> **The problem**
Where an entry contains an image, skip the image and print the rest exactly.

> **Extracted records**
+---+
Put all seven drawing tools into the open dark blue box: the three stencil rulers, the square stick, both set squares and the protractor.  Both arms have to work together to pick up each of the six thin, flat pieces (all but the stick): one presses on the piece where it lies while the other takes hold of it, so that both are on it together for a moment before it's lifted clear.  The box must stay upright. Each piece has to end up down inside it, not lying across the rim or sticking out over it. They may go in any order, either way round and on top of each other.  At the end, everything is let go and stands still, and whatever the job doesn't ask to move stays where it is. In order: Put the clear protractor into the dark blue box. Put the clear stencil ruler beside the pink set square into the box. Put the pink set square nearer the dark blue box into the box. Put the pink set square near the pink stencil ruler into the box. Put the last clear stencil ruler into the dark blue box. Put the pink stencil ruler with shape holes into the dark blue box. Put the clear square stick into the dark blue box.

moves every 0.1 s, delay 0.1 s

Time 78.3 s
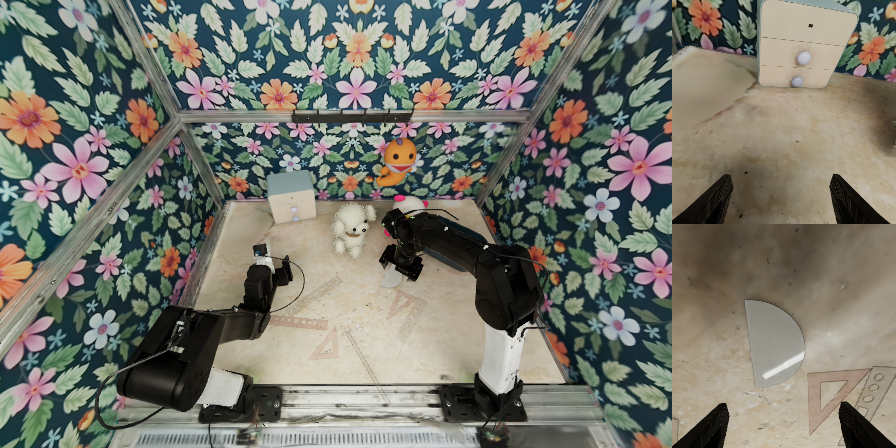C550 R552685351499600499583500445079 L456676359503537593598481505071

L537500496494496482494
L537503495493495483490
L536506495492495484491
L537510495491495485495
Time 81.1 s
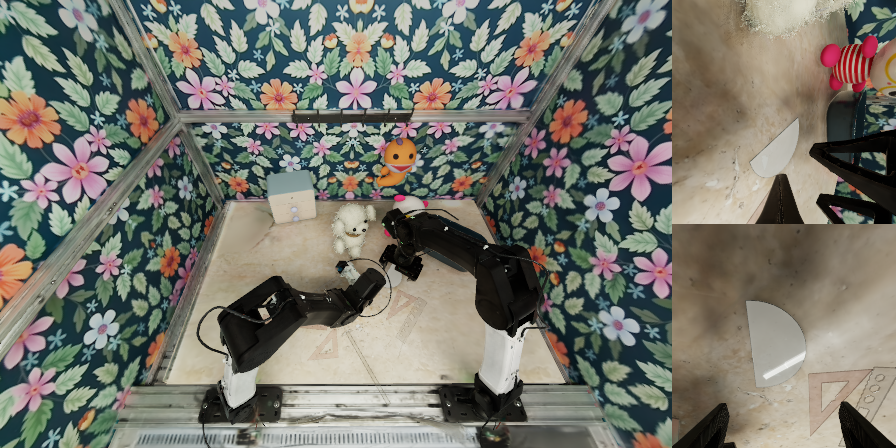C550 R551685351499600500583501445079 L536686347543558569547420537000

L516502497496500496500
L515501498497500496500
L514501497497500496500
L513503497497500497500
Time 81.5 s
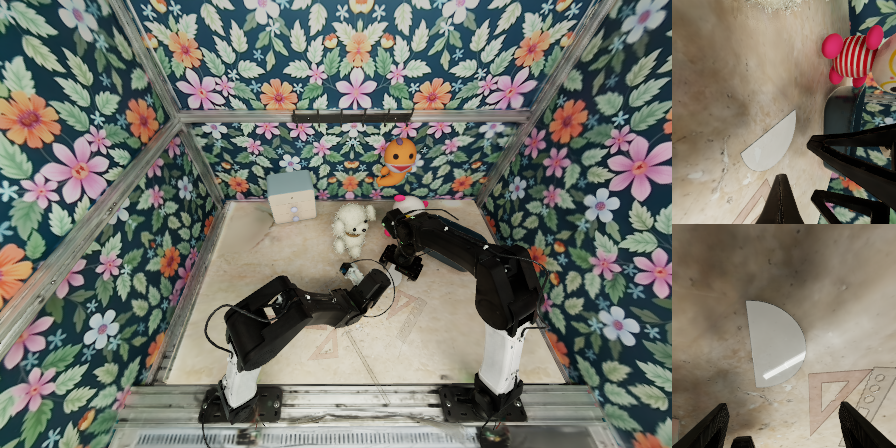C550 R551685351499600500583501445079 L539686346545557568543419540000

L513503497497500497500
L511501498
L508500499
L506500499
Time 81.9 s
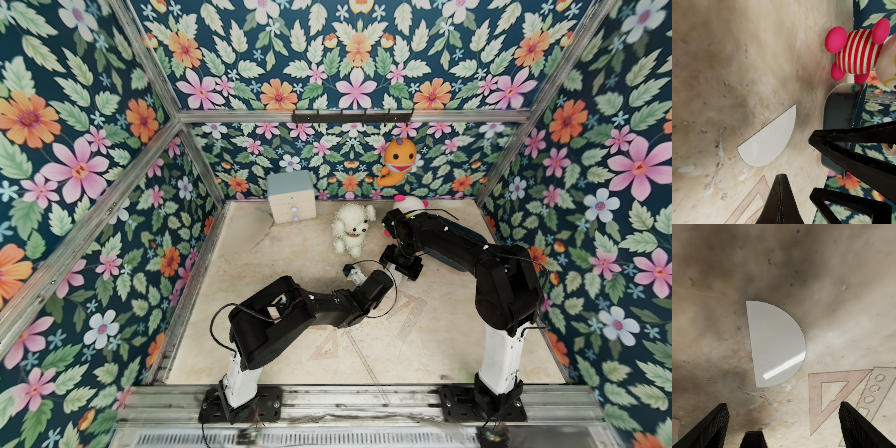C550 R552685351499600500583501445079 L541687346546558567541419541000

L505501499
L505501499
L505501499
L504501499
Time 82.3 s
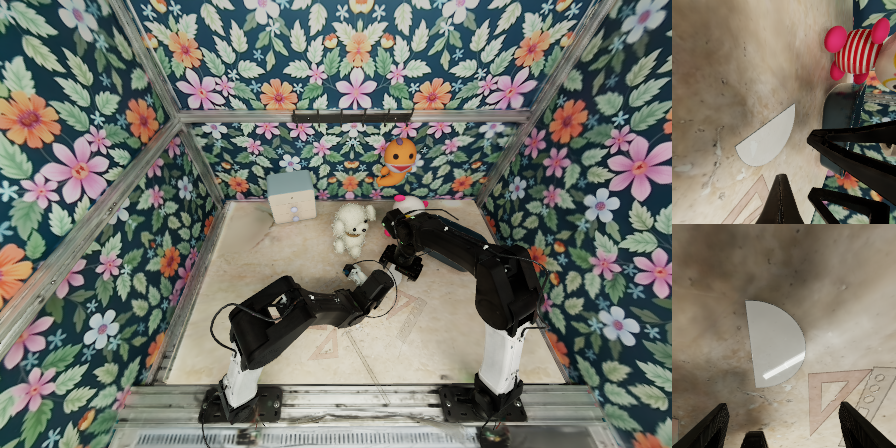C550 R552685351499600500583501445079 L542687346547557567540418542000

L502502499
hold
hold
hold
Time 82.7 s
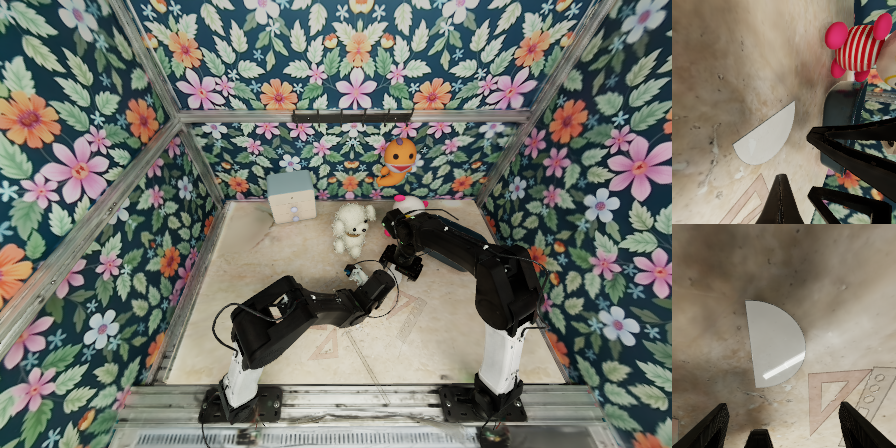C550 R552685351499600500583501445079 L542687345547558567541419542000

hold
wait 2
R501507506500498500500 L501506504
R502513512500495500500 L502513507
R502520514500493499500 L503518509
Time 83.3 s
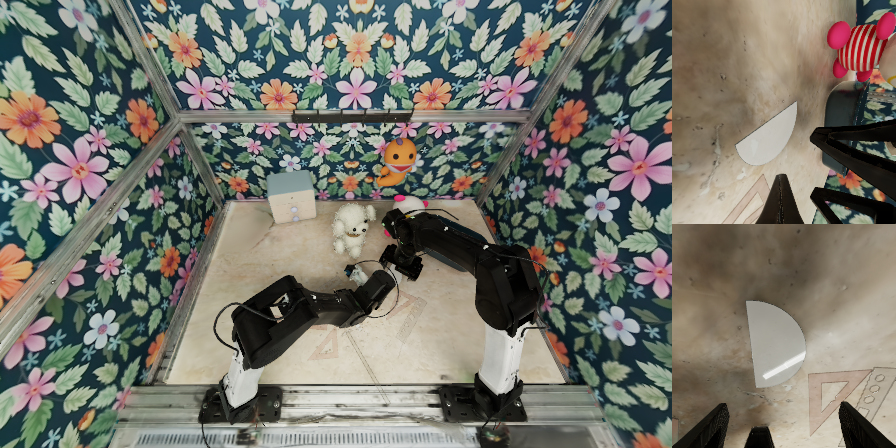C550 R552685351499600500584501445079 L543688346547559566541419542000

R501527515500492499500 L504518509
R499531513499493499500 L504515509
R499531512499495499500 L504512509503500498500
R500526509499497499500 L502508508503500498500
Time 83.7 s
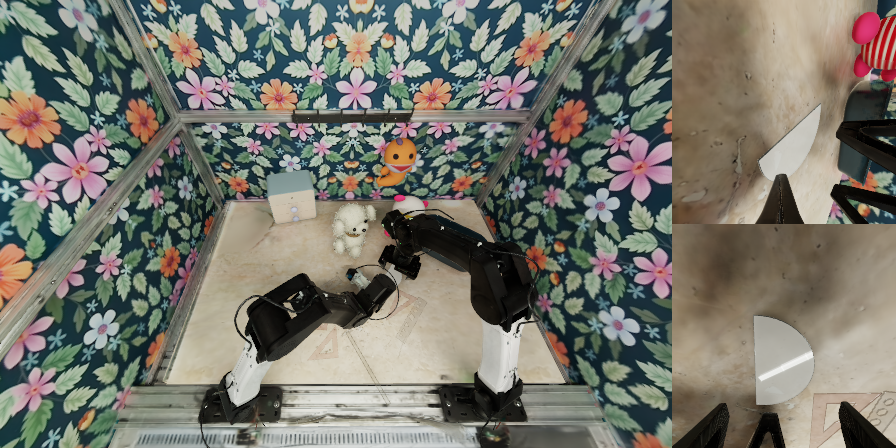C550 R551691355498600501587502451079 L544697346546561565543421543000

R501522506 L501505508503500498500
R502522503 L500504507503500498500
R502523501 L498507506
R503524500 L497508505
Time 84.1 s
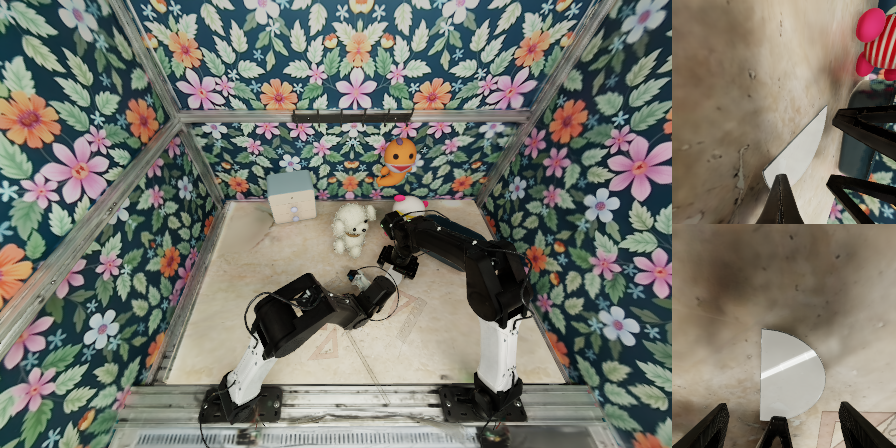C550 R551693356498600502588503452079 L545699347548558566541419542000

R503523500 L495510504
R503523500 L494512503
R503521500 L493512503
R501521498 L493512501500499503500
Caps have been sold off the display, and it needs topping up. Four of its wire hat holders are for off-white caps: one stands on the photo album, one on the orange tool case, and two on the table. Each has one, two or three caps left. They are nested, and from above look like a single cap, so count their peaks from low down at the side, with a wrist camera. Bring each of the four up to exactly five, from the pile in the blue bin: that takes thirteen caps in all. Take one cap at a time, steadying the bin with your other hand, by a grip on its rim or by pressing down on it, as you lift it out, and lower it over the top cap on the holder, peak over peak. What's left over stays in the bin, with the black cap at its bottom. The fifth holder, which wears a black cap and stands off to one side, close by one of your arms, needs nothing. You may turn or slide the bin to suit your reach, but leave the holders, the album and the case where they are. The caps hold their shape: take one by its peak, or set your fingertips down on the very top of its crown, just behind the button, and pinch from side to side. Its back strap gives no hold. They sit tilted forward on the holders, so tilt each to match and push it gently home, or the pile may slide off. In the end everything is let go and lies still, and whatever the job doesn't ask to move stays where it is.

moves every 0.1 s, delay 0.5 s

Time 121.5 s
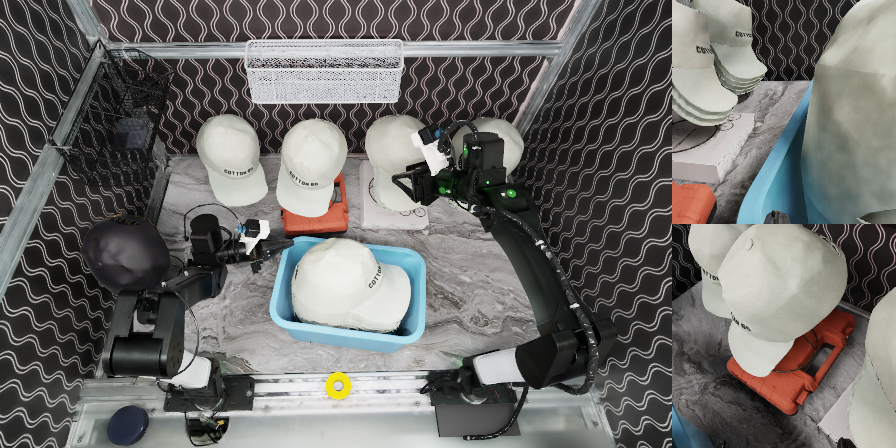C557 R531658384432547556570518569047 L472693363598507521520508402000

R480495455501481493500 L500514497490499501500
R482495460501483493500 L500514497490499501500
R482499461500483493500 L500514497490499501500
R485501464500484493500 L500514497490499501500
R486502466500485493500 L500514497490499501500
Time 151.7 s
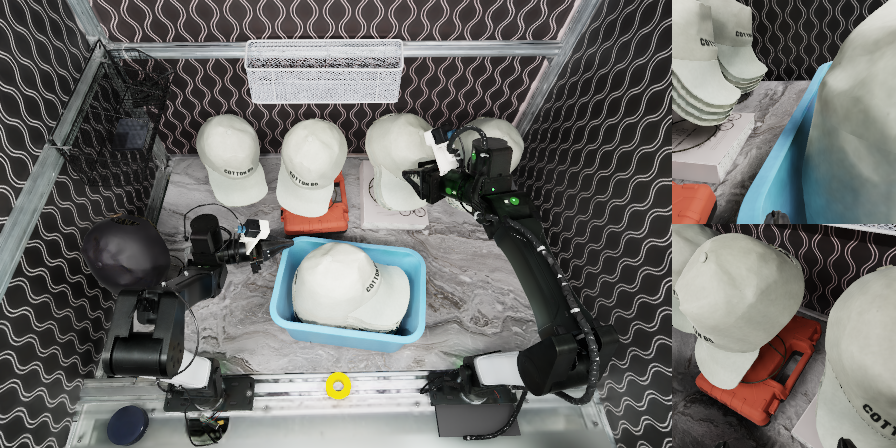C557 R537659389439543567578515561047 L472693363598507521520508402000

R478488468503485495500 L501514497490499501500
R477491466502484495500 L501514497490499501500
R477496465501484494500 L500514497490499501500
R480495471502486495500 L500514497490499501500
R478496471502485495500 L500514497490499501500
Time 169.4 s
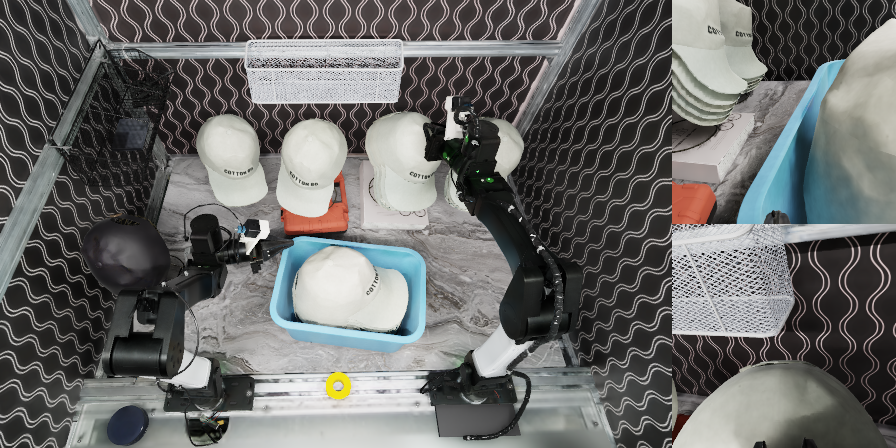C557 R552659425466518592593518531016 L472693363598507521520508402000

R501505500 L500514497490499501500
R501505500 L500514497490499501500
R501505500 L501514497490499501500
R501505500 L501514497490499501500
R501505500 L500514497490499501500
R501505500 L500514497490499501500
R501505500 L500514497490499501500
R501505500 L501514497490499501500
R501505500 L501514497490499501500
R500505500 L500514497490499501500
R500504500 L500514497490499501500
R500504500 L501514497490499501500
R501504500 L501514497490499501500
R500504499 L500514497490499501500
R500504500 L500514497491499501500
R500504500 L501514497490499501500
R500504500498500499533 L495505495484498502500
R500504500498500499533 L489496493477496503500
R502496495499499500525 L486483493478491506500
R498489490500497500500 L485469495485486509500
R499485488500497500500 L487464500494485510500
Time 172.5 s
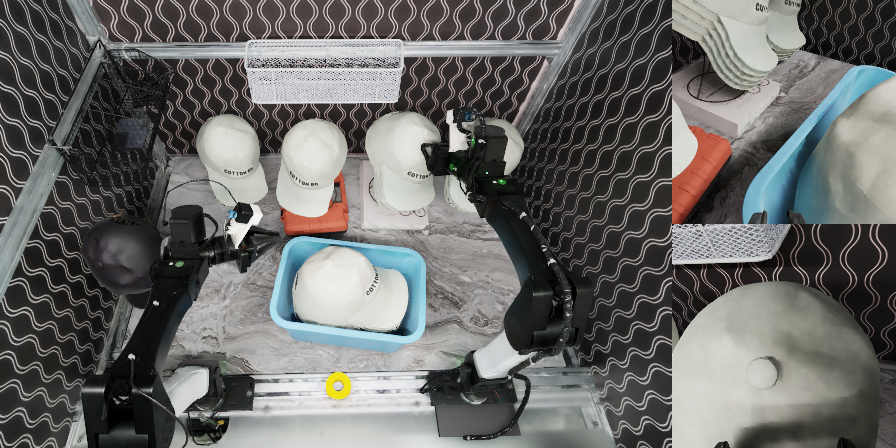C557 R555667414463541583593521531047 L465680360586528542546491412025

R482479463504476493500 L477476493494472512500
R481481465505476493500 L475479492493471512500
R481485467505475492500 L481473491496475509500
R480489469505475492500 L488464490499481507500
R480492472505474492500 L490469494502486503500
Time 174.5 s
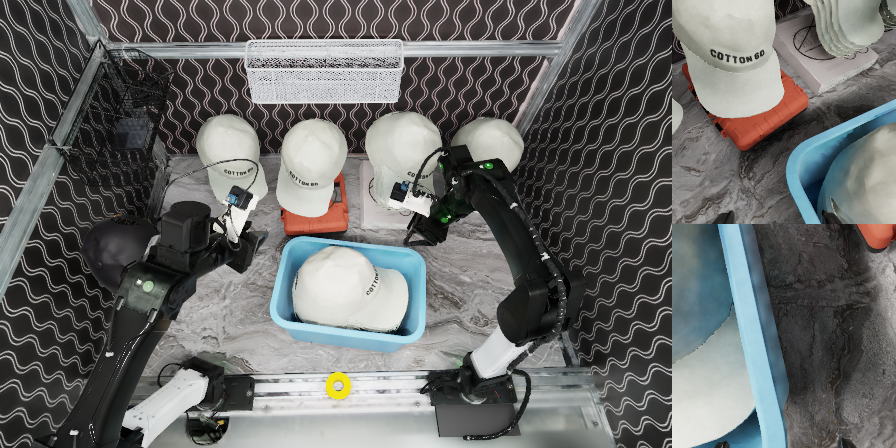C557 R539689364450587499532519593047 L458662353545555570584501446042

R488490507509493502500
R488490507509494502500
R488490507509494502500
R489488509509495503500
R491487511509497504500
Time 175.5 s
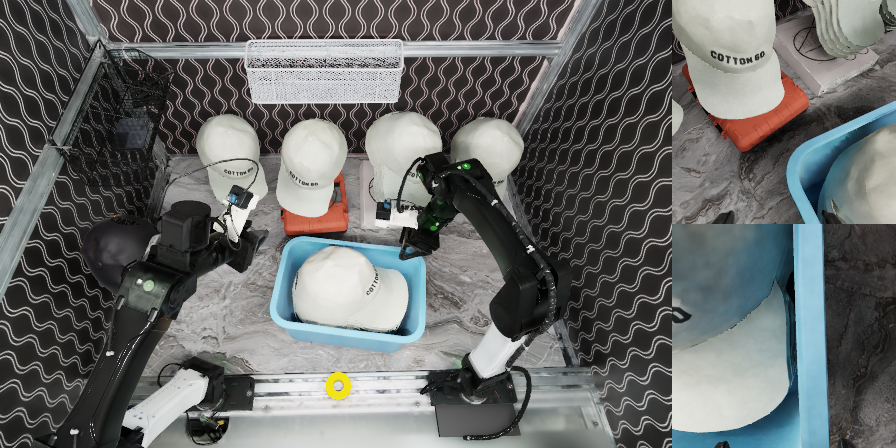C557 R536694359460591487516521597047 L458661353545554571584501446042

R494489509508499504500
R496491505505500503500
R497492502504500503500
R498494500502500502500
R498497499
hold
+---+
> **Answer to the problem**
Put all seven drawing tools into the open dark blue box: the three stencil rulers, the square stick, both set squares and the protractor.  Both arms have to work together to pick up each of the six thin, flat pieces (all but the stick): one presses on the piece where it lies while the other takes hold of it, so that both are on it together for a moment before it's lifted clear.  The box must stay upright. Each piece has to end up down inside it, not lying across the rim or sticking out over it. They may go in any order, either way round and on top of each other.  At the end, everything is let go and stands still, and whatever the job doesn't ask to move stays where it is. In order: Put the clear protractor into the dark blue box. Put the clear stencil ruler beside the pink set square into the box. Put the pink set square nearer the dark blue box into the box. Put the pink set square near the pink stencil ruler into the box. Put the last clear stencil ruler into the dark blue box. Put the pink stencil ruler with shape holes into the dark blue box. Put the clear square stick into the dark blue box.

moves every 0.1 s, delay 0.1 s

Time 78.3 s
C550 R552685351499600499583500445079 L456676359503537593598481505071

L537500496494496482494
L537503495493495483490
L536506495492495484491
L537510495491495485495
Time 81.1 s
C550 R551685351499600500583501445079 L536686347543558569547420537000

L516502497496500496500
L515501498497500496500
L514501497497500496500
L513503497497500497500
Time 81.5 s
C550 R551685351499600500583501445079 L539686346545557568543419540000

L513503497497500497500
L511501498
L508500499
L506500499
Time 81.9 s
C550 R552685351499600500583501445079 L541687346546558567541419541000

L505501499
L505501499
L505501499
L504501499
Time 82.3 s
C550 R552685351499600500583501445079 L542687346547557567540418542000

L502502499
hold
hold
hold
Time 82.7 s
C550 R552685351499600500583501445079 L542687345547558567541419542000

hold
wait 2
R501507506500498500500 L501506504
R502513512500495500500 L502513507
R502520514500493499500 L503518509
Time 83.3 s
C550 R552685351499600500584501445079 L543688346547559566541419542000

R501527515500492499500 L504518509
R499531513499493499500 L504515509
R499531512499495499500 L504512509503500498500
R500526509499497499500 L502508508503500498500
Time 83.7 s
C550 R551691355498600501587502451079 L544697346546561565543421543000

R501522506 L501505508503500498500
R502522503 L500504507503500498500
R502523501 L498507506
R503524500 L497508505
Time 84.1 s
C550 R551693356498600502588503452079 L545699347548558566541419542000

R503523500 L495510504
R503523500 L494512503
R503521500 L493512503
R501521498 L493512501500499503500
Caps have been sold off the display, and it needs topping up. Four of its wire hat holders are for off-white caps: one stands on the photo album, one on the orange tool case, and two on the table. Each has one, two or three caps left. They are nested, and from above look like a single cap, so count their peaks from low down at the side, with a wrist camera. Bring each of the four up to exactly five, from the pile in the blue bin: that takes thirteen caps in all. Take one cap at a time, steadying the bin with your other hand, by a grip on its rim or by pressing down on it, as you lift it out, and lower it over the top cap on the holder, peak over peak. What's left over stays in the bin, with the black cap at its bottom. The fifth holder, which wears a black cap and stands off to one side, close by one of your arms, needs nothing. You may turn or slide the bin to suit your reach, but leave the holders, the album and the case where they are. The caps hold their shape: take one by its peak, or set your fingertips down on the very top of its crown, just behind the button, and pinch from side to side. Its back strap gives no hold. They sit tilted forward on the holders, so tilt each to match and push it gently home, or the pile may slide off. In the end everything is let go and lies still, and whatever the job doesn't ask to move stays where it is.

moves every 0.1 s, delay 0.5 s

Time 121.5 s
C557 R531658384432547556570518569047 L472693363598507521520508402000

R480495455501481493500 L500514497490499501500
R482495460501483493500 L500514497490499501500
R482499461500483493500 L500514497490499501500
R485501464500484493500 L500514497490499501500
R486502466500485493500 L500514497490499501500
Time 151.7 s
C557 R537659389439543567578515561047 L472693363598507521520508402000

R478488468503485495500 L501514497490499501500
R477491466502484495500 L501514497490499501500
R477496465501484494500 L500514497490499501500
R480495471502486495500 L500514497490499501500
R478496471502485495500 L500514497490499501500
Time 169.4 s
C557 R552659425466518592593518531016 L472693363598507521520508402000

R501505500 L500514497490499501500
R501505500 L500514497490499501500
R501505500 L501514497490499501500
R501505500 L501514497490499501500
R501505500 L500514497490499501500
R501505500 L500514497490499501500
R501505500 L500514497490499501500
R501505500 L501514497490499501500
R501505500 L501514497490499501500
R500505500 L500514497490499501500
R500504500 L500514497490499501500
R500504500 L501514497490499501500
R501504500 L501514497490499501500
R500504499 L500514497490499501500
R500504500 L500514497491499501500
R500504500 L501514497490499501500
R500504500498500499533 L495505495484498502500
R500504500498500499533 L489496493477496503500
R502496495499499500525 L486483493478491506500
R498489490500497500500 L485469495485486509500
R499485488500497500500 L487464500494485510500
Time 172.5 s
C557 R555667414463541583593521531047 L465680360586528542546491412025

R482479463504476493500 L477476493494472512500
R481481465505476493500 L475479492493471512500
R481485467505475492500 L481473491496475509500
R480489469505475492500 L488464490499481507500
R480492472505474492500 L490469494502486503500
Time 174.5 s
C557 R539689364450587499532519593047 L458662353545555570584501446042

R488490507509493502500
R488490507509494502500
R488490507509494502500
R489488509509495503500
R491487511509497504500
Time 175.5 s
C557 R536694359460591487516521597047 L458661353545554571584501446042

R494489509508499504500
R496491505505500503500
R497492502504500503500
R498494500502500502500
R498497499
hold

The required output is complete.